I'm not saying you can predict the specific framing failures, but I worry that if you don't build automated alignment science with paradigm-level reframing as a core capacity, you end up in a bad state. This is because science very much seems like a series of weird serendipitous discoveries following each other (or at least the process of paradigm shift, normal science is also very much real).

More specifically I'm worried about the lack of research on problem formulation? It seems like the approach here is a very engineering heavy mindset where you're iteratively figuring out how to make a system safe. It seems like an annoying part of the scientific process in weirder domains like complexity science, biological systems sciences and social sciences is missing which is that sometimes it is really really hard to interpret results.

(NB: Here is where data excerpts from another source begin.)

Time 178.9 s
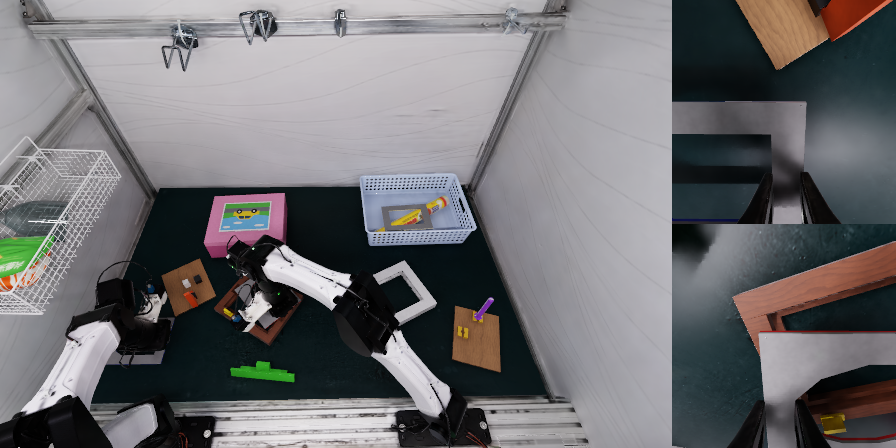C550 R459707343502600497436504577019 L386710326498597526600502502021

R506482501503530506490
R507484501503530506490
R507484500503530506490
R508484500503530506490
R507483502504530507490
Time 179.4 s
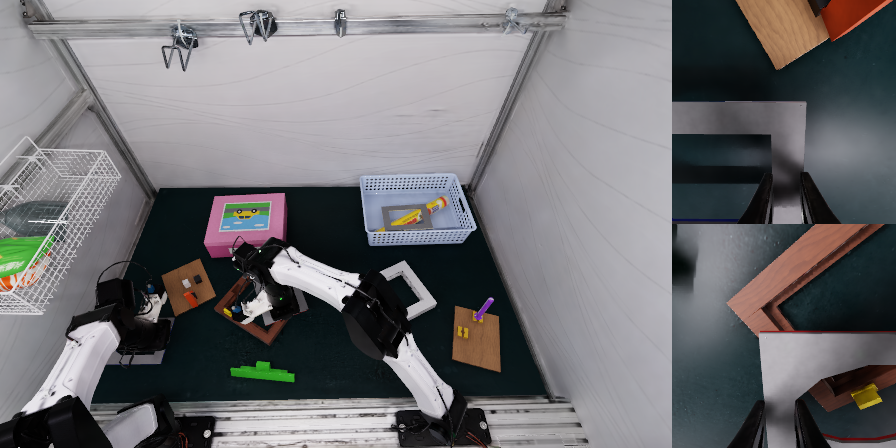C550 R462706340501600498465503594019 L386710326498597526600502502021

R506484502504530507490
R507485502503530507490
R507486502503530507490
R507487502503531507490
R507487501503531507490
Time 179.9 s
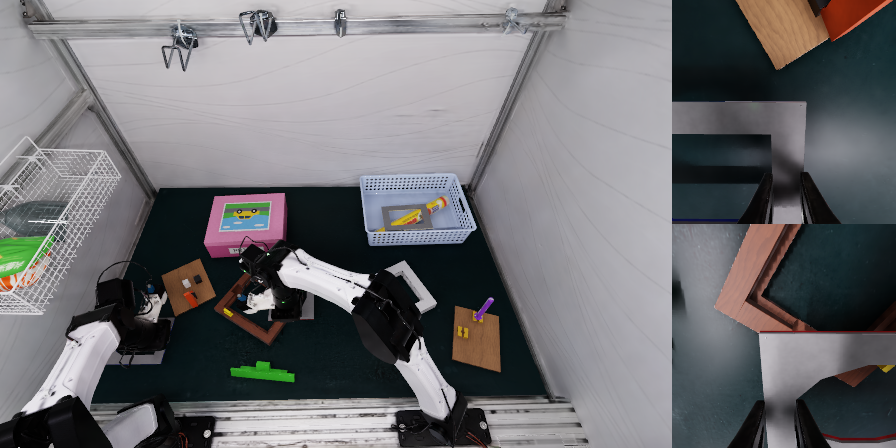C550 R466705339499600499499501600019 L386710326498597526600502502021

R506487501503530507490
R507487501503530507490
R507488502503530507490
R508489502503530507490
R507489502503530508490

Usually this is also done in a community way and the re-interpretation of ideas often involves bringing in external perspective on the same problem and then seeing it in a new way. The mixing of ideas and the mixing of problems don't seem very implied here? I don't know if I would subscribe to a model of scientific progress that is similar to the one that you're implicitly imposing here? For example, how do you model serendipity and adaptivity to new problems? How are you thinking of modelling the integration of external frames in your problems?

Is this model of research open to multi-polar worlds where you have more complex interactions? If we are talking about automated alignment science and not engineering why is there no mention of theories of science?

I don't know if this is helpful or not, it could just be the case that you're strictly aiming for a scalable oversight single agent scenario and that you find it justified to simplify the model to an engineering problem here. I hope that this might be somewhat useful for you to potentially think about? (It also feels a bit weird to mention this to you when you wrote a paper on it being harder than you think but that is precisely why I thought you might be receptive to some of these thoughts.)

I'm glad to see this paper. The difficulties of automating alignment research are well-appreciated by many, but until now I hadn't seen a rigorous attempt to articulate them. This paper is an important contribution.

The point about "Aggregating correlated evidence" is something that gets brought up in finance. Investors routinely get into trouble by treating correlated risks as if they're independent. I had never thought about that in the context of safety evaluations, but it makes perfect sense.